Unique Complexities Require Unique Solutions
At Verastem Oncology, we are deeply committed to overcoming the challenges of LGSOC and proud of the significant progress we have made. Notably, our combination of avutometinib with defactinib has shown promising clinical results and received a Breakthrough Therapy Designation from the U.S. Food and Drug Administration (FDA) for recurrent LGSOC. This combination is designed to work together to inhibit multiple components of the malignant RAS pathway and surrounding signaling pathways to combat drug resistance and halt cancer growth.
In our RAMP 201 Phase 2 trial, the combination of avutometinib with defactinib showed an encouraging objective response rate for patients with recurrent LGSOC, suggesting that this combination could be a viable treatment option for women with this hard-to-treat cancer and potentially the first therapy ever approved specifically for patients with LGSOC.
Based on these findings, we are preparing for the upcoming global confirmatory RAMP 301 Phase 3 trial, an international collaboration between The GOG Foundation, Inc. (GOG) and the European Network of Gynaecological Oncological Trial groups (ENGOT), which will further evaluate the efficacy and safety of avutometinib and defactinib against standard-of-care chemotherapy and hormonal therapy in patients with recurrent LGSOC.
We’re Stronger Together
Addressing the complexities of ovarian cancer also requires cultivating deep, meaningful connections and providing unwavering support to the ovarian cancer community.
Too often we would hear from the LGSOC community that more education and discussion need to happen about the disease and that LGSOC patients frequently have to do their own research to better understand their diagnosis. In an effort to better serve patients with LGSOC, as well as their families and caregivers, Verastem Oncology launched the “Let’s Talk About LGSOC” initiative in March. Developed in close collaboration with clinicians, patients, and advocacy leaders, this initiative provides comprehensive resources that cover the complexities of LGSOC, its symptoms, how it differs from HGSOC, and ways to connect with others in the LGSOC community. And we are looking forward to making a physician-directed initiative available before the end of the year to support those interactions between patients and their oncologists around this rare ovarian cancer for which they might not have had a deep level of first-hand experience.

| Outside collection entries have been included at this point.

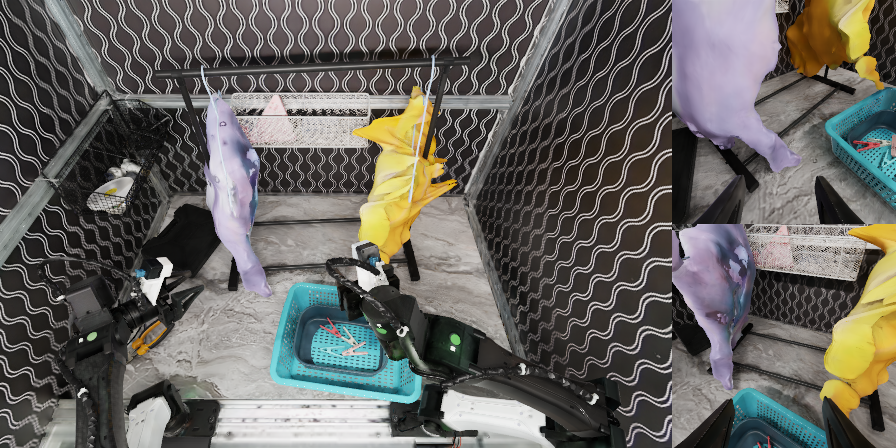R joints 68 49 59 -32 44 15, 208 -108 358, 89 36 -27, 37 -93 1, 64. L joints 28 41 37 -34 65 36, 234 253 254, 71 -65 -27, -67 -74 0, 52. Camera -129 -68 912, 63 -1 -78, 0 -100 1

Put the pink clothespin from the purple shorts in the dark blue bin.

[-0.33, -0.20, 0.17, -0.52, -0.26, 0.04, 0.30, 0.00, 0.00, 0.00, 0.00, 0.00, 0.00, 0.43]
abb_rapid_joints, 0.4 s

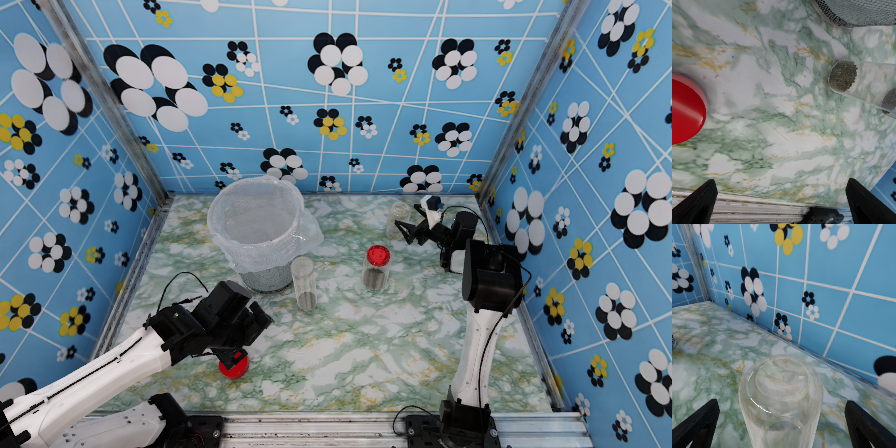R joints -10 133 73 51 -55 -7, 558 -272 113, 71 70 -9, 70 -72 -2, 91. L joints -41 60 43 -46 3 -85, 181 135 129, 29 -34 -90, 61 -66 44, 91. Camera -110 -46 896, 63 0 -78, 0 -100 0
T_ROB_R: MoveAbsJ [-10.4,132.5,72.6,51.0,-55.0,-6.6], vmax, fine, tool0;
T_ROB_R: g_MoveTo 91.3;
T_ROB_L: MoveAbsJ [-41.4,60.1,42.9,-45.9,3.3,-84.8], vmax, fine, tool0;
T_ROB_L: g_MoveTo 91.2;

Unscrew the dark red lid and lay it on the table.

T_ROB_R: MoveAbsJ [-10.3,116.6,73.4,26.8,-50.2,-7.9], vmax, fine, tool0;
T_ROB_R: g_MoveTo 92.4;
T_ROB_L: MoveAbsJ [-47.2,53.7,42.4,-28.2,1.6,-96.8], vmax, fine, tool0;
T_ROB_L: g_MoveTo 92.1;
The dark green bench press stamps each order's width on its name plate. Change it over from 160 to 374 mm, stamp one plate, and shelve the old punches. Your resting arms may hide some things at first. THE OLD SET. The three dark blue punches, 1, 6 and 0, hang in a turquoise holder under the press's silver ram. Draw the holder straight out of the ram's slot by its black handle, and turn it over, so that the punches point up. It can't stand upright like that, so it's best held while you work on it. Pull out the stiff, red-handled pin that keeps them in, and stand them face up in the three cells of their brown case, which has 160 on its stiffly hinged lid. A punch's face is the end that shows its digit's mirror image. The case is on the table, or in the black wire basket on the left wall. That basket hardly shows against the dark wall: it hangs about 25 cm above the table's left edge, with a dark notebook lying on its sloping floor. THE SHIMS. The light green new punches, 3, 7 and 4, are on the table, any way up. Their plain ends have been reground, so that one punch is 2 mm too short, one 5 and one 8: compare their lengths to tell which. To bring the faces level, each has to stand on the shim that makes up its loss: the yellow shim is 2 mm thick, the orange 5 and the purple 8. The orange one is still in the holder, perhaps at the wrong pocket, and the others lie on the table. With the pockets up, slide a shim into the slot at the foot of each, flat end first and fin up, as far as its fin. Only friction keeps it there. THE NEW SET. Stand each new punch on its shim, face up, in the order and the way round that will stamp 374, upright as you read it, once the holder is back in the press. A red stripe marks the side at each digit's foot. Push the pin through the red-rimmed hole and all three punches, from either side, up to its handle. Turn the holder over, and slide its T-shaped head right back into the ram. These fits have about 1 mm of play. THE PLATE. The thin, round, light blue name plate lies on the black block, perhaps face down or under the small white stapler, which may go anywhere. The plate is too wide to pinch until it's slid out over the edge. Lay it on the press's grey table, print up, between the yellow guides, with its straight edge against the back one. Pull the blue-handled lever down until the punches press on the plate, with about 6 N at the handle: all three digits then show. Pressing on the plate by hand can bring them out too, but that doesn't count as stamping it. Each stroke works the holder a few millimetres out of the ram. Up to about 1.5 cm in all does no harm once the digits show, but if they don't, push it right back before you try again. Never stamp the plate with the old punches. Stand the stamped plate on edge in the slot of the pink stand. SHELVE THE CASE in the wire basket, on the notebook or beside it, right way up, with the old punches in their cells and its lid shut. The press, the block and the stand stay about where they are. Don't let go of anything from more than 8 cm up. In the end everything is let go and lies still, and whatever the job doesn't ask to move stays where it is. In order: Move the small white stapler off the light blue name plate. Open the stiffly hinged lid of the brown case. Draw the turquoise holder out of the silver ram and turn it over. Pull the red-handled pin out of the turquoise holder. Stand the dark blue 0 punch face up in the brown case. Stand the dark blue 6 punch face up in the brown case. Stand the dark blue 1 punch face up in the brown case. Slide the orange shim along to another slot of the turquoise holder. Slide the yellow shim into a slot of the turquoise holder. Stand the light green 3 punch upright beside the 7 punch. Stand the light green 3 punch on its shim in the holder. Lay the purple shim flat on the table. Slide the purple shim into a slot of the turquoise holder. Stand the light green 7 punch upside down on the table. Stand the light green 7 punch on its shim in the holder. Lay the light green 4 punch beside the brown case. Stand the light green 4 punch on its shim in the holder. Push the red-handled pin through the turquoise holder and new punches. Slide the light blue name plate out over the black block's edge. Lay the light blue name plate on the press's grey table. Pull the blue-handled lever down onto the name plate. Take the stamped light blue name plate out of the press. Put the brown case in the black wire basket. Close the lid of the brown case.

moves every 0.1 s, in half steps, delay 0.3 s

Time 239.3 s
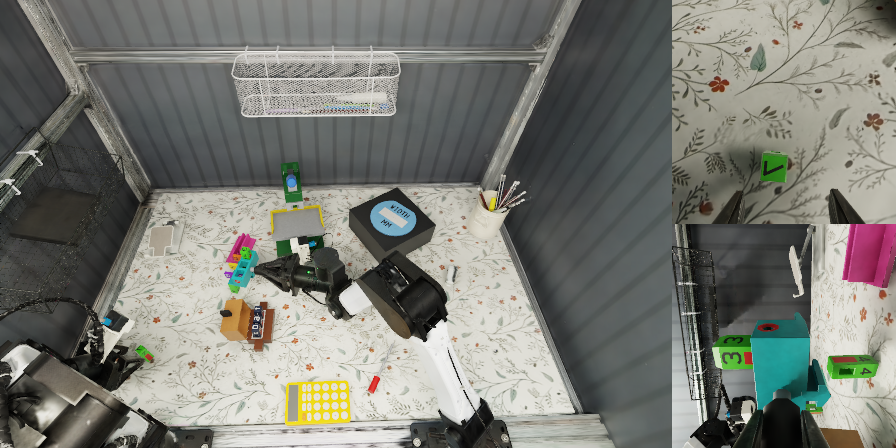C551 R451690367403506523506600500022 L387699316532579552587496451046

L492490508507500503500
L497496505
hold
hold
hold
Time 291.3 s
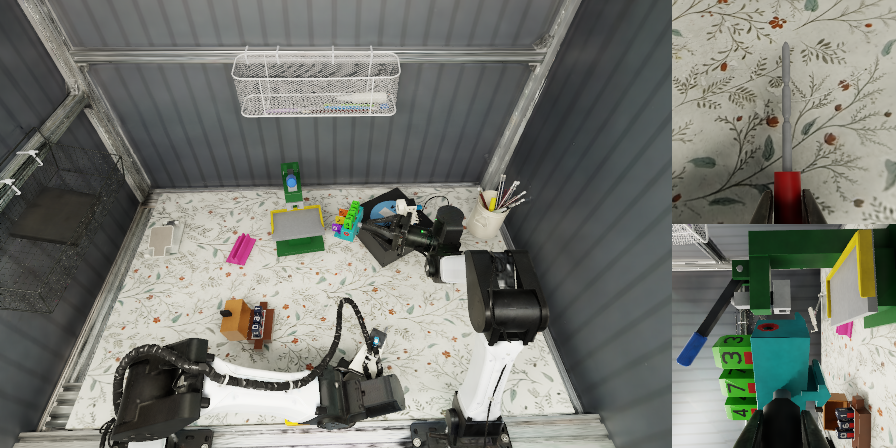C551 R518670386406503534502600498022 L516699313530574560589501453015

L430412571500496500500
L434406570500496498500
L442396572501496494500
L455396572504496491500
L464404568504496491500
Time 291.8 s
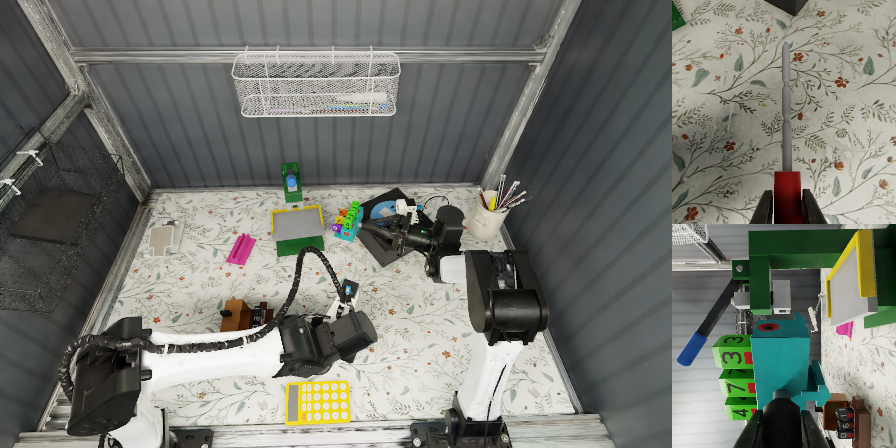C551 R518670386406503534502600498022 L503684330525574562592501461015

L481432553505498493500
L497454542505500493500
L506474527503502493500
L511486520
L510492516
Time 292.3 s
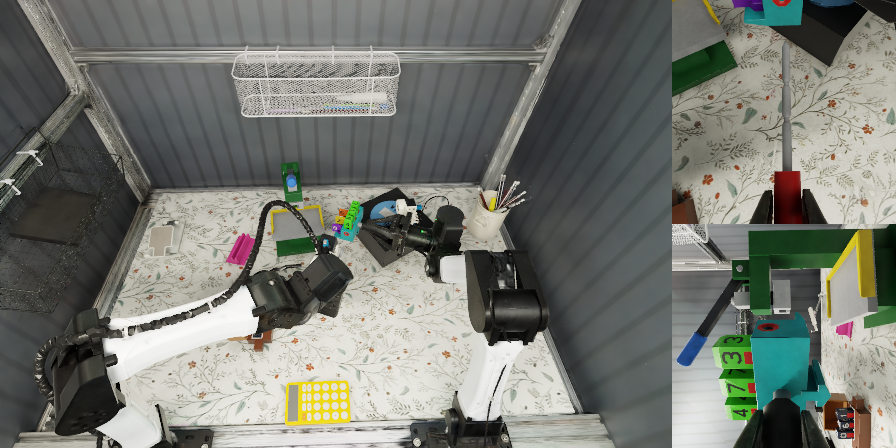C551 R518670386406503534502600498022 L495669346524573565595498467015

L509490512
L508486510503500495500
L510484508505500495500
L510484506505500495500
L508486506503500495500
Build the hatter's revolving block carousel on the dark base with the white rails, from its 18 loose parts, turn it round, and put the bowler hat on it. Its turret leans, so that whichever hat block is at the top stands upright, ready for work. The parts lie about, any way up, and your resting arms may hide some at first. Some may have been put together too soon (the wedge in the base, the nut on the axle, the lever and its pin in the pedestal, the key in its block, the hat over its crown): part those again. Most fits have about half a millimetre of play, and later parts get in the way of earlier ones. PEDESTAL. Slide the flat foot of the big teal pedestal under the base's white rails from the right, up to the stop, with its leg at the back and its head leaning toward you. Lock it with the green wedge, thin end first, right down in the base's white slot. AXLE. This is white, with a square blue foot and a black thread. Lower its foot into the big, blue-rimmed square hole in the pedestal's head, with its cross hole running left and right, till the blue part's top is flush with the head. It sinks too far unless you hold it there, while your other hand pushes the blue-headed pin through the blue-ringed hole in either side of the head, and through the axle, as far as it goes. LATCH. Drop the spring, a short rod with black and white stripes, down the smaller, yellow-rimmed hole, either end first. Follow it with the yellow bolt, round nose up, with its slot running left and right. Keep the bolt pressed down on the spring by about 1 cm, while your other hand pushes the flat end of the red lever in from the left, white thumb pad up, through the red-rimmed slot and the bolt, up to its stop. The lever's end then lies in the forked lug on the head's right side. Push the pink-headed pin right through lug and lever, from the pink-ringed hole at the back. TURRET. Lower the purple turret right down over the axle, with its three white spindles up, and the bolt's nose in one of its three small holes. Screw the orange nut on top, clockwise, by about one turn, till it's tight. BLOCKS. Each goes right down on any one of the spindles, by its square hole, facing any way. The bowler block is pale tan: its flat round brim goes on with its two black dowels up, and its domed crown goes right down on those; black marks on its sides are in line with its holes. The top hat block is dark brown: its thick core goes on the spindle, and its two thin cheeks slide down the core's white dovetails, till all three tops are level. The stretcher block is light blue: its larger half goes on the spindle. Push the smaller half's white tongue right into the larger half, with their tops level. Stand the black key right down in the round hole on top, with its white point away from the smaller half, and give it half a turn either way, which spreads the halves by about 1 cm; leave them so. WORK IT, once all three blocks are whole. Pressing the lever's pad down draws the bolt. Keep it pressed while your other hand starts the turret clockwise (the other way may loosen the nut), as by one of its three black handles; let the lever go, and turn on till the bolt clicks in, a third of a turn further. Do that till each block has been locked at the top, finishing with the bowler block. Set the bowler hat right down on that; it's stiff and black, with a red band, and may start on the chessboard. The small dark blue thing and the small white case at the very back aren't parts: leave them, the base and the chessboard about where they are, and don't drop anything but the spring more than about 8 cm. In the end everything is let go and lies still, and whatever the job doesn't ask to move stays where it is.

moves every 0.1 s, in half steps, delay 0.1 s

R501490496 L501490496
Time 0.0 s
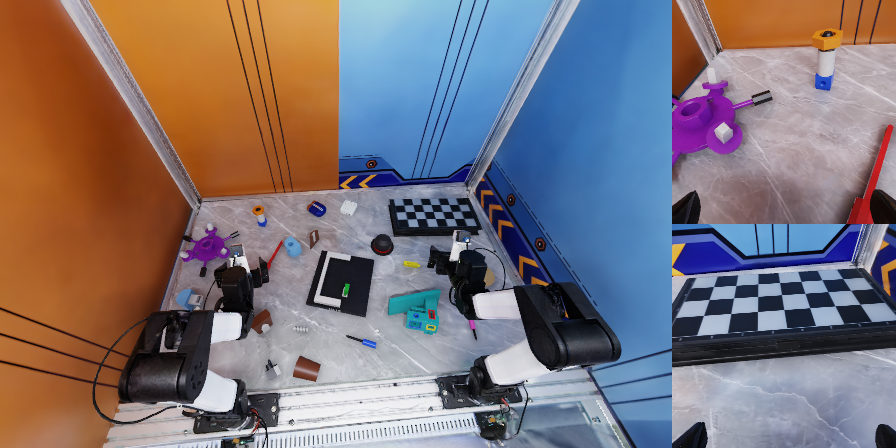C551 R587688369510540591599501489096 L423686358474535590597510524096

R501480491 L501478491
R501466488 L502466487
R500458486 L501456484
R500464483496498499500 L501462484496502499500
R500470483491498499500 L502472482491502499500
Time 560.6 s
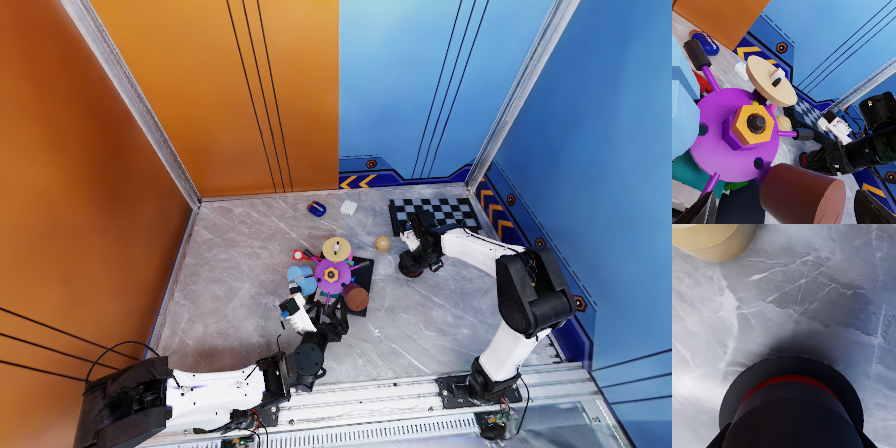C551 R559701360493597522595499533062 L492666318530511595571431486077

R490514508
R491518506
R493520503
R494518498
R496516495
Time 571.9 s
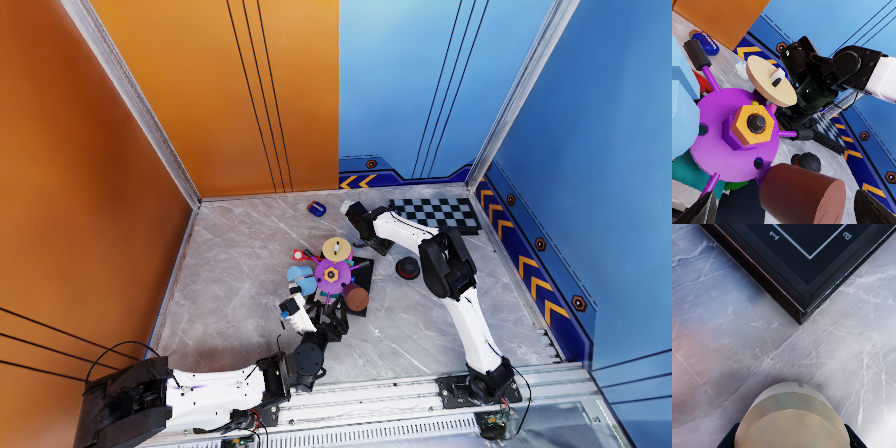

In alignment with these efforts, we prioritize incorporating voices from the LGSOC community into the design of our clinical trials. Most recently, we sought feedback from patient advocates to shape the design of our upcoming RAMP 301 trial.
We’re further amplifying the voices of those impacted by LGSOC with a first-of-its-kind, multi-national LGSOC Patient Impact Survey among people diagnosed with LGSOC. Created with leaders from the medical and advocacy communities, including STAAR Ovarian Cancer Foundation, Cure Our Ovarian Cancer, and World Ovarian Cancer Coalition, this global survey reveals the particular challenges with diagnosis, disease management and mental, physical, and emotional well-being experienced by people living with LGSOC. By hearing directly from the people affected by this rare and difficult-to-treat disease, we hope these findings will help drive action and important dialogue to better serve and support patients throughout their journey.
So, whether it’s through our progressing clinical trials or our extensive LGSOC community engagement initiatives, we are proud to continue serving the LGSOC community on every level. I firmly believe that by bridging innovative research with robust community engagement, we create an empowering environment where those impacted by LGSOC feel heard, understood and supported.
It is in this space that we can truly unpack the complexities of a rare ovarian cancer and work to finally turn potential into desperately needed new therapies for those affected by this disease.